Soon, Berry said, word of the arrangement could spread to other officers.
“How many cops do you think are or were on the take?” asked Channel 7’s Ross Jones.
“I know a couple that retired and they were involved,” Berry said. “I’m not going to mention their names because they weren’t charged and they weren’t convicted. Some of these people I worked with. Some of these people were my friends.”
The city now admits that its towing system was too easy to exploit, and faults what officials call a murky permitting process overseen by the Detroit Board of Police Commissioners that didn’t rely on competitive bidding.

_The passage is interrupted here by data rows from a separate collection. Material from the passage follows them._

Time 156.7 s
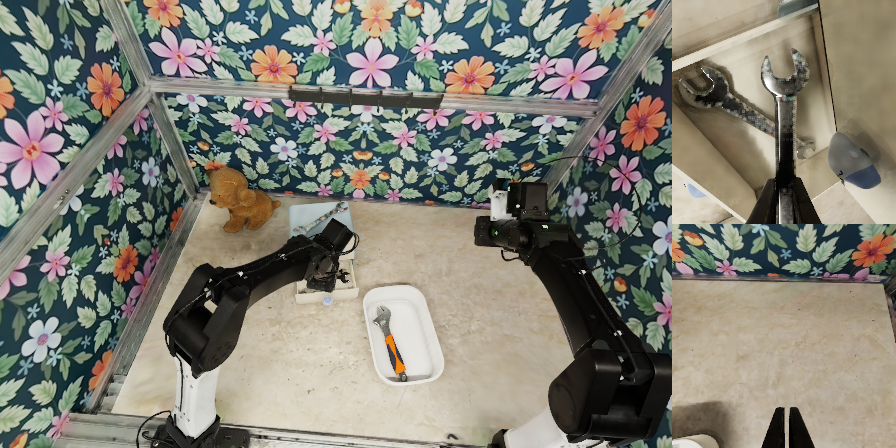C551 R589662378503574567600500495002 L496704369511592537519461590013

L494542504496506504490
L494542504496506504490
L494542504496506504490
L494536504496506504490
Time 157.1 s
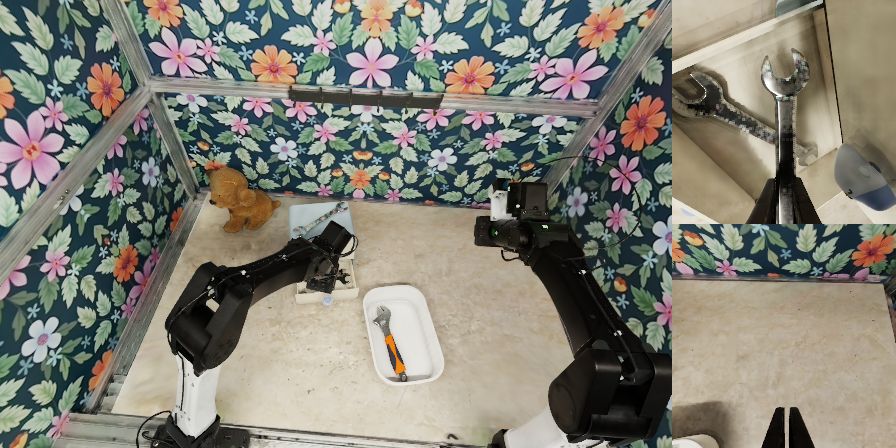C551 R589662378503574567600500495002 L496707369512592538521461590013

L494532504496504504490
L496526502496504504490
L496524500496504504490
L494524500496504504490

“The system that was under the Board of Police Commissioners had no controls in it,” Duggan said earlier this month, “I’ve been dismantling it and I’m going to finish dismantling it.”

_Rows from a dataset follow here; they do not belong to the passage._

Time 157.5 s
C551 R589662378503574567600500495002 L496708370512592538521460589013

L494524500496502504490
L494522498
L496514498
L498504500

Until recently, commissioners like Linda Bernard had oversight over towing. But when 7 Action News talked with her about how to clean up the process, we were surprised to hear her praise Gasper Fiore, a disgraced tower who the feds called a “prolific bribe payer.”

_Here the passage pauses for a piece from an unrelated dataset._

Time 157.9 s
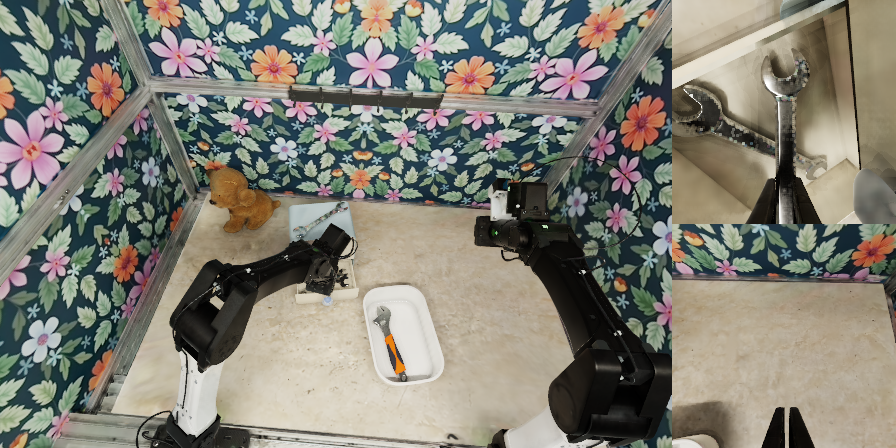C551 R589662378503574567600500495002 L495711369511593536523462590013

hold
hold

“I do respect Gasper because he’s a hardworking man who wears, I’ve never seen him without muddy boots,” Bernard said.
His boots weren’t the only thing that was dirty. The feds say Fiore bribed Deputy Police Chief Celia Washington, Councilwoman Monica Conyers and Mayor Kwame Kilpatrick just to name a few.
He went to prison in 2018 and was banned from towing for the city for 20 years.
But Fiore’s checks still cashed.
Commissioner Bernard, according to campaign records, collected a $1,750 donation from Fiore last year—the same year he was released from prison—and another $1,750 from his daughter.
“He handed out bribes like they were candy,” Jones said.
“I understand that, he did hand out bribes, he handed out money to people who asked him for money. And he had money to give. Right?” Bernard said. “It’s not right. It’s wrong because they were public officials.”
“But you don’t have a problem accepting money from him,” Jones asked.
“No, I don’t,” Bernard said, adding later, “There are crimes, and then there are super crimes”
“Are you saying that bribing public officials is not a ‘super crime?’ Jones asked.
“I think bribing public officials is similar to something my mom used to say all the time: Woodward is a two-way street,” Bernard said.
While Commissioner Bernard defended Fiore, the Detroit Towers Association would not.
Barry Foster is its president and urges the public not to fault an entire industry for Fiore’s sins.
As of today, none of his members have been charged with anything.
“It’s not fair for us all to be branded as corrupt individuals or company owners, or when you see a tow truck owner going down the road,” Foster said. “We’re there to help people.”
Foster said he doesn’t believe any of his members will be indicted.
To fix the ongoing problem, DPD is planning to buy a new software system that will assign tows as they’re needed to approved companies.
It’s aimed at cutting out “human element,” leaving it to computers instead.
And the system will be audited, the chief says, to test whether officers are influencing the process.
“This will help guard against anyone who’s steering tows towards certain companies,” said Chief James White.
But the city’s problems, according to former U.S. Attorney Matthew Schneider, go deeper than just towing.
“The problem is towing, but it’s collision shops, it’s building inspectors, it’s trash hauling,” Schneider said. “The problem isn’t about towing. It’s about bribery.”
Schneider, who helped prosecute Fiore, Celia Washington and other high-profile figures caught up in prior towing scandals, said that the problems being seen today are merely a symptom; the disease that needs to be eradicated is corruption.
How far it’s spread won’t be known until the feds digging is done.